Most of The Flashes, before the lightning came. | Credit: Paul Wellman

My soccer coaching career began with an email to the parents of kids I’d never met, assuring them that their 5-year-old boys would be safe under my watch and that — despite no experience on the pitch since I spent games picking flowers as a 10-year-old — I may even be able to teach them how to kick a ball. 

My rationale was that I’d watched plenty of soccer since ditching the sport nearly three decades earlier, including many World Cups (one in person!), a few Olympics, and the occasional Premier or Champions league match when nothing else was on TV. More critically, I mentioned that the sport ran a bit in my blood, since my cousin played professional soccer for a few years before marrying Aly Wagner. Far better-known than he, Aly spent about a decade winning gold medals and World Cups with the U.S. Women’s National Soccer team, and went on to become an even more famous commentator — the first woman to announce a male World Cup match in American broadcast history, in fact. 
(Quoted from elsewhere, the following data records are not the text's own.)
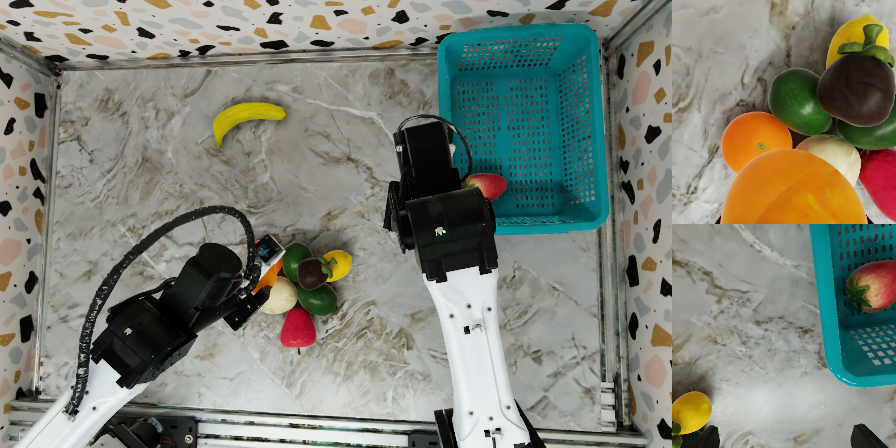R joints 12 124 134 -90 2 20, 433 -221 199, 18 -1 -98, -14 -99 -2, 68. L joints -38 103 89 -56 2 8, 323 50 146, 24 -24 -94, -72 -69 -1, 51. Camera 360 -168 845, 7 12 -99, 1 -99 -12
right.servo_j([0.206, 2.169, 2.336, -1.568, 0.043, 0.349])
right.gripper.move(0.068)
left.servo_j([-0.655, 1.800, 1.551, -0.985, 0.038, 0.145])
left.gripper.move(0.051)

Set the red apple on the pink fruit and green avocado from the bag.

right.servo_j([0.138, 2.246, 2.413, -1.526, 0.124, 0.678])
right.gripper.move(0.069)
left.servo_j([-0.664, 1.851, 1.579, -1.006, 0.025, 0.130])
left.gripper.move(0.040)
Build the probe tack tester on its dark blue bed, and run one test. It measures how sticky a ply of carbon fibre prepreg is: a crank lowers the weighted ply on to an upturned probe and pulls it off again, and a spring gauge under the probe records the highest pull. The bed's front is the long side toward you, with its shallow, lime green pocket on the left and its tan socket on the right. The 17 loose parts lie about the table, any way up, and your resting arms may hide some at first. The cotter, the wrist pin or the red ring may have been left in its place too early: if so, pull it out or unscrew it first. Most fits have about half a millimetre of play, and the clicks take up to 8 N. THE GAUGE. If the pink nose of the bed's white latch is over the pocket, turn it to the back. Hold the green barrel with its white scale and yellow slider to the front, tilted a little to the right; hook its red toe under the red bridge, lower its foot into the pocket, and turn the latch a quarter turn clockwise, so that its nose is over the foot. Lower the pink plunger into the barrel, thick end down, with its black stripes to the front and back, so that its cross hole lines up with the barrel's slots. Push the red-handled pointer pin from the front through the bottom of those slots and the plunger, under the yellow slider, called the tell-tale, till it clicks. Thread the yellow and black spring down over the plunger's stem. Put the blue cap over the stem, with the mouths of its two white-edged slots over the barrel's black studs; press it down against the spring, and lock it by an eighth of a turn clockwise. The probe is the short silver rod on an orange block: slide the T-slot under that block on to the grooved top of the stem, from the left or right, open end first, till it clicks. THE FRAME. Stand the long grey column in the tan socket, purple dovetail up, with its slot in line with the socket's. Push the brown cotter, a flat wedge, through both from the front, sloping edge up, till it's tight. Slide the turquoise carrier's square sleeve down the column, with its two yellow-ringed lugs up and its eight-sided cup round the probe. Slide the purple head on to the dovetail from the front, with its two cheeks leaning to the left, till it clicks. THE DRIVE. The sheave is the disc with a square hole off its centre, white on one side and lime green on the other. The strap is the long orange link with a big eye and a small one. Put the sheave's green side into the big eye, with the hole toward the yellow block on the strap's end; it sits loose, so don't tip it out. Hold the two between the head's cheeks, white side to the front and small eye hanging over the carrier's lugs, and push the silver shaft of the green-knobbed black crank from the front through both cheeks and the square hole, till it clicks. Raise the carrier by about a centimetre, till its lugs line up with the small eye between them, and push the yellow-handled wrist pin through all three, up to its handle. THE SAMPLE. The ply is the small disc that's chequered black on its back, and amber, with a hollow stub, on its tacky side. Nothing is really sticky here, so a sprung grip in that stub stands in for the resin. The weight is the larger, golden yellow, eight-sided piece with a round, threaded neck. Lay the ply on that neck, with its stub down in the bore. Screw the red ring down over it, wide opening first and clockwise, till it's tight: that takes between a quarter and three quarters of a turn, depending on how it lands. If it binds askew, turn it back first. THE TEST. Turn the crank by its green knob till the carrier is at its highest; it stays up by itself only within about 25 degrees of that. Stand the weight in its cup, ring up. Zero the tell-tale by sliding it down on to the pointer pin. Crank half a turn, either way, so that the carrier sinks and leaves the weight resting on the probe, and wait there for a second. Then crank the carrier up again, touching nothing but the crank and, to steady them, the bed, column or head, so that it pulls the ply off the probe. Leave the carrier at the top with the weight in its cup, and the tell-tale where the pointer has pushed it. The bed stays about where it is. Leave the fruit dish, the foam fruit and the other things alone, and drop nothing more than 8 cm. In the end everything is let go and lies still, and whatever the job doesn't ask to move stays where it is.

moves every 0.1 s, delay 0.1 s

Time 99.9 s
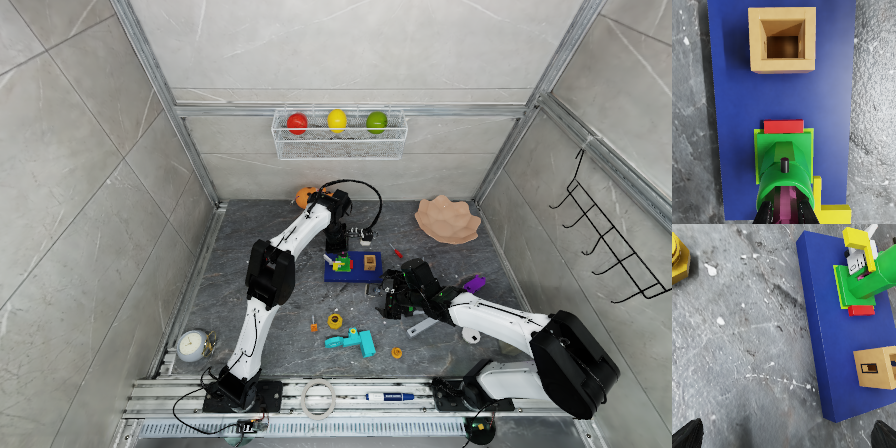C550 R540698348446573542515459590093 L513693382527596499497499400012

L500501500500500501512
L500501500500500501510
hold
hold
Coach Matt enjoying a near kick. | Credit: Paul Wellman

Though my cousin was skeptical of my tactics — or, as he replied sternly via email, “Do not associate us with your soccer coaching!” — the parents obliged, bringing seven kids to our first practice at a very lumpy ankle-breaker of a field. Like my own son, this was their first foray into organized sport, a role that soccer plays for so many Americans, myself included. It’s also where parents like me break into coaching, after much cajoling from the league about how the season may not start unless enough coaches sign up. With no stakes on the line — they don’t even keep score at that age — I figured this was my best chance to check that parenting responsibility box, and, hey, maybe I’d even be good at it. Only one of those notions proved true.